Finally, A Win For Education (Editorial)

by Talk Business & Politics ([email protected]) 93 views 

Two organizations long at odds with each other, the Arkansas State Chamber of Commerce and the Arkansas Education Association, recently endorsed Gov. Mike Huckabee’s compromise education program.

If labor and business can come together and back the plan that would consolidate most school districts with fewer than 1,500 students, so can we.

As we’ve said before, it’s not an ideal plan, but the compromise is head and shoulders above any other plan that has been put forth and it will improve the public schools of this state. The backing of these two groups should help the passage in a Legislature that so far is remarkable only in its inability to understand that the Supreme Court has ruled the school system unconstitutional.

The compromise education bill will include some provisions the AEA insisted upon regarding reduction in force policies as a result of eventual school district consolidation. Few teacher jobs are likely to be lost, but with with the state’s 310 school districts likely to be reduced by about 200, the governor didn’t get, nor did he expect, any backing from the Arkansas Association of Educational Administrators, the state superintendents’ lobby.

While many suspect the superintendents are merely trying to save their own jobs, many will also see their opposition — as the governor does — as trying to preserve the state’s inadequate and inequitable educational system. And that cannot happen.
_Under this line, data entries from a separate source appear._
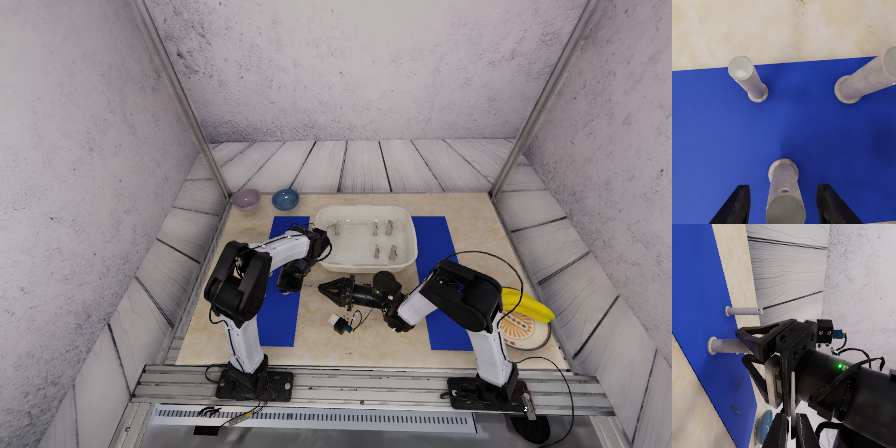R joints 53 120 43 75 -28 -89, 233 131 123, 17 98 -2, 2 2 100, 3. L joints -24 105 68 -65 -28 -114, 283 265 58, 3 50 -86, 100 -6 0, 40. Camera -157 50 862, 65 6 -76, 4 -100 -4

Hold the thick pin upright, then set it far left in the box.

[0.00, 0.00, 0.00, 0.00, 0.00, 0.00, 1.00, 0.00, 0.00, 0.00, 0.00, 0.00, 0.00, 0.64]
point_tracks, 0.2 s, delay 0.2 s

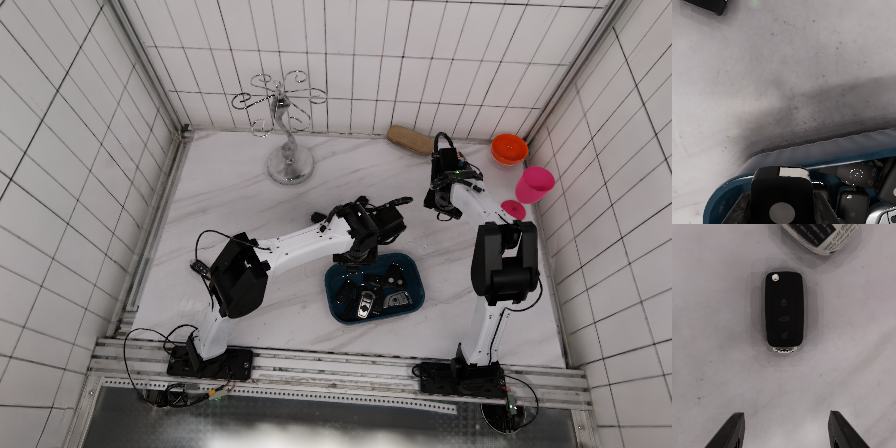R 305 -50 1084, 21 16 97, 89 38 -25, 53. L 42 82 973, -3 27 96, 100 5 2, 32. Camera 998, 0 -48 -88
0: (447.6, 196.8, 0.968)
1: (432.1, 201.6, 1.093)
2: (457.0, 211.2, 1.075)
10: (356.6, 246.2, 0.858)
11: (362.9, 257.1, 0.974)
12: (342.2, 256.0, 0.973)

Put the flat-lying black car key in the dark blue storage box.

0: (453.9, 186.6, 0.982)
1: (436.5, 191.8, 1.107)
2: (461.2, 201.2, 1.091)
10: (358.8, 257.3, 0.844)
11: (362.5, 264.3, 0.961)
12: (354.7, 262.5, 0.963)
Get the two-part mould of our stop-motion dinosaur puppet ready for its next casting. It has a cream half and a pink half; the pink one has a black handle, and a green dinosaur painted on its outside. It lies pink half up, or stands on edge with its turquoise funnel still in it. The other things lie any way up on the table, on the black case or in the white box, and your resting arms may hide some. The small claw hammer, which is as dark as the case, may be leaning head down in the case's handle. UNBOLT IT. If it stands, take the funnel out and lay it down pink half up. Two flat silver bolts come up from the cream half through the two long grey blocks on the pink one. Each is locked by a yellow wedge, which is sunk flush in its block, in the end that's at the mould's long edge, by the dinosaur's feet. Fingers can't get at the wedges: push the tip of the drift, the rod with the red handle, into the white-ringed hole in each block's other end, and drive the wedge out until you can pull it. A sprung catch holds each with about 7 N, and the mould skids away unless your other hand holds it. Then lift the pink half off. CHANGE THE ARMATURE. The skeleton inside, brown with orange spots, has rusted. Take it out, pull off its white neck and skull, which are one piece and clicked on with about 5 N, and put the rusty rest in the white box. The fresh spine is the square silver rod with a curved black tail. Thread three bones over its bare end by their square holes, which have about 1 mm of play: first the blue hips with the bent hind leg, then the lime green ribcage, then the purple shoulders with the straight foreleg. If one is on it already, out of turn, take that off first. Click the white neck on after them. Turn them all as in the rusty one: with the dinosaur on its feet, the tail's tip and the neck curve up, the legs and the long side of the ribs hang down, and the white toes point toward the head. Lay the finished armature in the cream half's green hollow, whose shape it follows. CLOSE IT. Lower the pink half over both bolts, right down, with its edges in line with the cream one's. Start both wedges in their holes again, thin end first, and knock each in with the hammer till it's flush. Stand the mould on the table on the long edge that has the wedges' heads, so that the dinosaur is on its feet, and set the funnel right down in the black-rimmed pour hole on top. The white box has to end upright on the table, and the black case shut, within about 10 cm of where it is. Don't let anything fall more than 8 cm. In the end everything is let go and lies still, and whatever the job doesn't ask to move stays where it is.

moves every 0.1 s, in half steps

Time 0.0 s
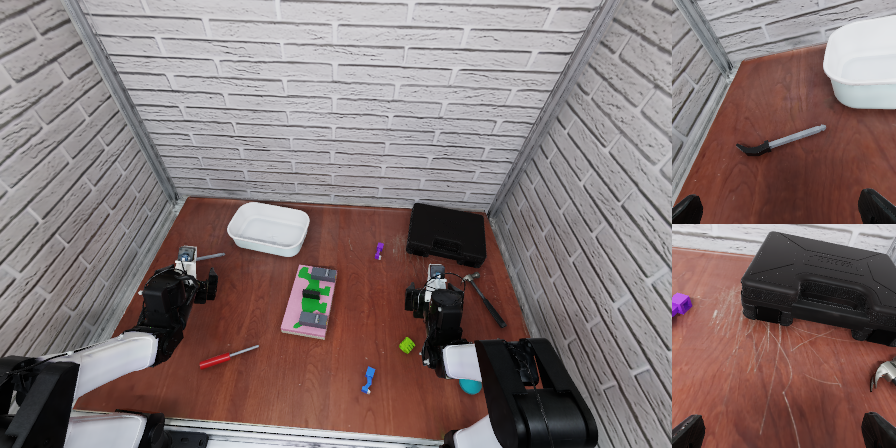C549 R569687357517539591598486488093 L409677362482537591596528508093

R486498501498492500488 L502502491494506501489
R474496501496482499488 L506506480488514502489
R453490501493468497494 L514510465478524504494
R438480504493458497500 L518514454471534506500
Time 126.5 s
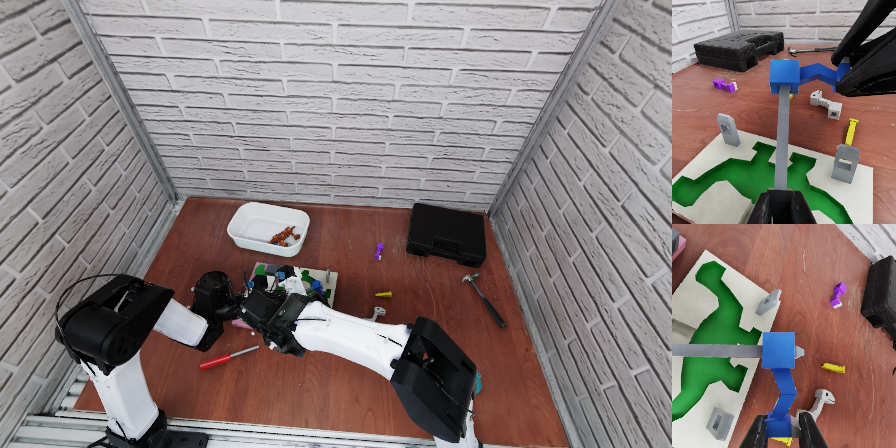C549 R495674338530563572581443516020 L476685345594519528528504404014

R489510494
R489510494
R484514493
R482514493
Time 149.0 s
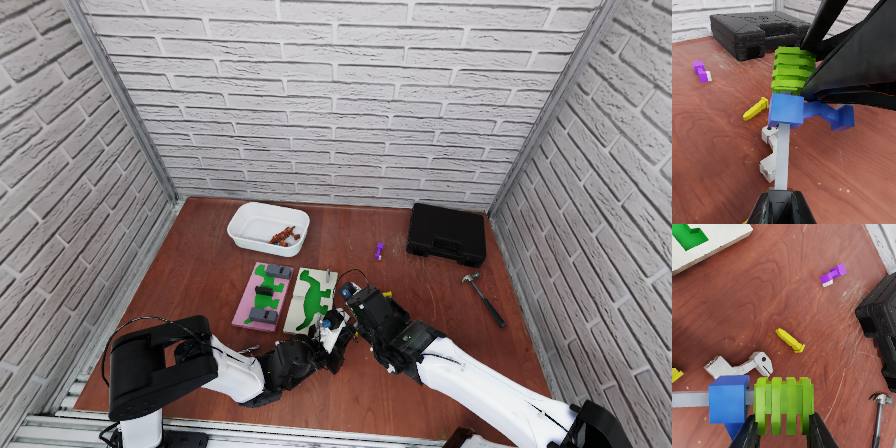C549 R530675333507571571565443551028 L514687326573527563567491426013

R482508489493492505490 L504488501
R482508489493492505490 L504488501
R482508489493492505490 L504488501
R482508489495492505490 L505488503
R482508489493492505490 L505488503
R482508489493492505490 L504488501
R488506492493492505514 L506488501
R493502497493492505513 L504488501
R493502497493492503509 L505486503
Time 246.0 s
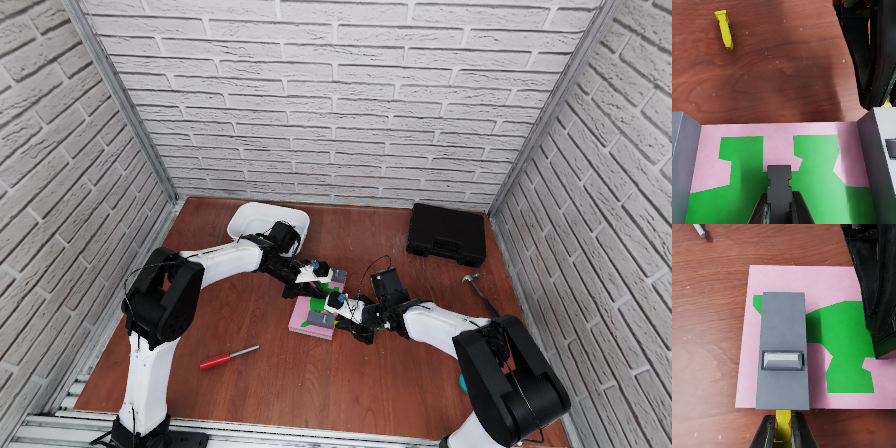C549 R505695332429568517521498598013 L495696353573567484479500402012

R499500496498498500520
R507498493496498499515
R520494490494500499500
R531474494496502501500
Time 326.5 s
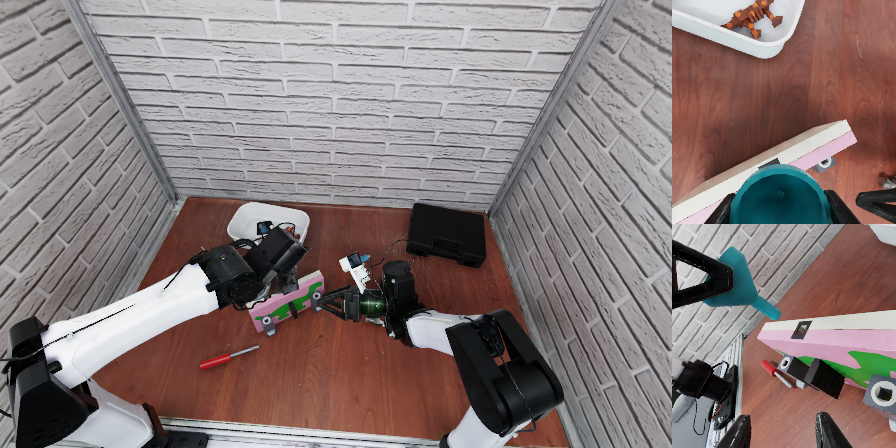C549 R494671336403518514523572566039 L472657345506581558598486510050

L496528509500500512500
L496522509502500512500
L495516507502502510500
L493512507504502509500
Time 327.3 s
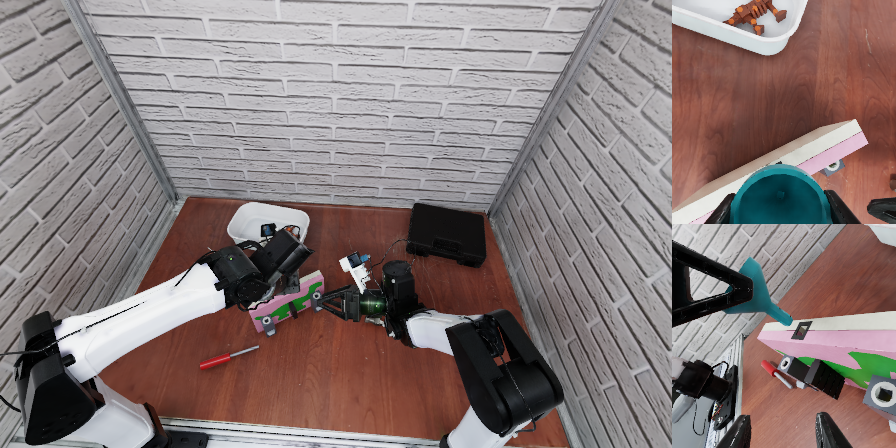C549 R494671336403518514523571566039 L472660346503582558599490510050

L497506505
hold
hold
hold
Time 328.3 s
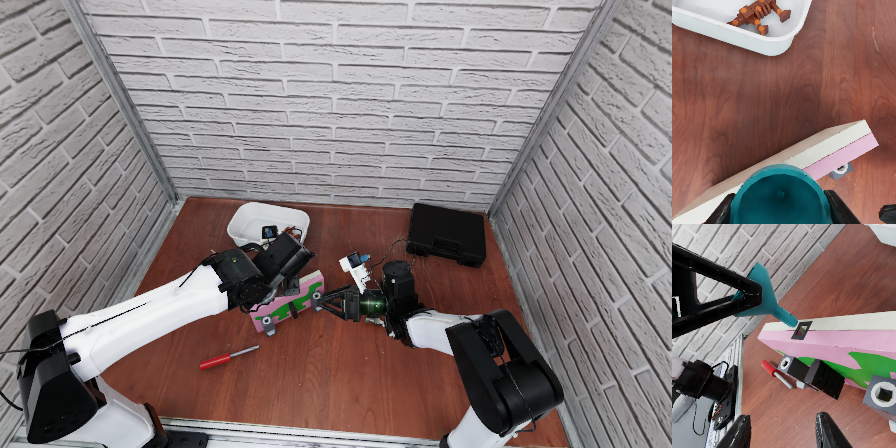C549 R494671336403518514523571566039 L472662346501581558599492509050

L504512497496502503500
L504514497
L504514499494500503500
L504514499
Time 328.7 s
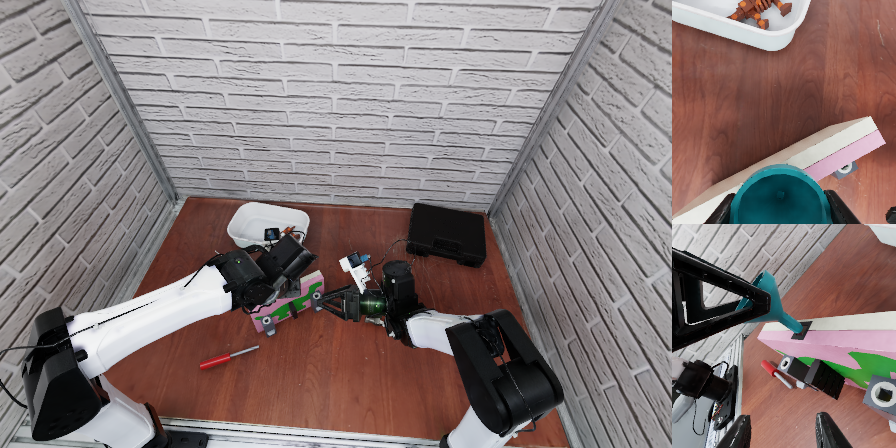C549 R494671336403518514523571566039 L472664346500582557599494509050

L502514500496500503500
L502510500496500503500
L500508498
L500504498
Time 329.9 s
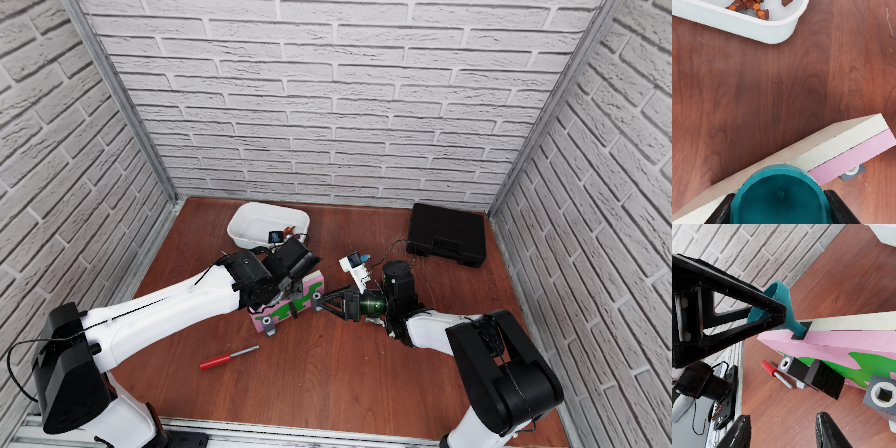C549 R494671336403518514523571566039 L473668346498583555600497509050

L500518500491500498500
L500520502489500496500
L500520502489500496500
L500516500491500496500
Sid Johnson, president of the teachers union, said it never supported consolidation based on numbers alone — essentially the same position that was held by the state Chamber. But the compromise plan, with its job protections for teachers and the removal of a provision that would have given the state authority to hire and fire superintendents, made it more palatable.

Under the plan, those districts with fewer than 1,500 students can avoid consolidation if they can prove they offer the required high school curriculum.

Although we would have preferred a plan that remakes the educational system from the ground up and includes the logical creation of countywide districts, we’re grateful for the added support the AEA and the state Chamber give it. Unlike numerous lawmakers and the superintendents’ association, they are willing to compromise for the sake of the state’s school children.

Also, kudos to the local state representatives, all Republican, who sponsored the bill: Kevin Anderson (Rogers), Cecile Bledsoe (Rogers), Shirley Borhauer (Bella Vista), Horace Hardwick (Bentonville), Eric Harris (Lowell) and Mike Kenney (Siloam Springs).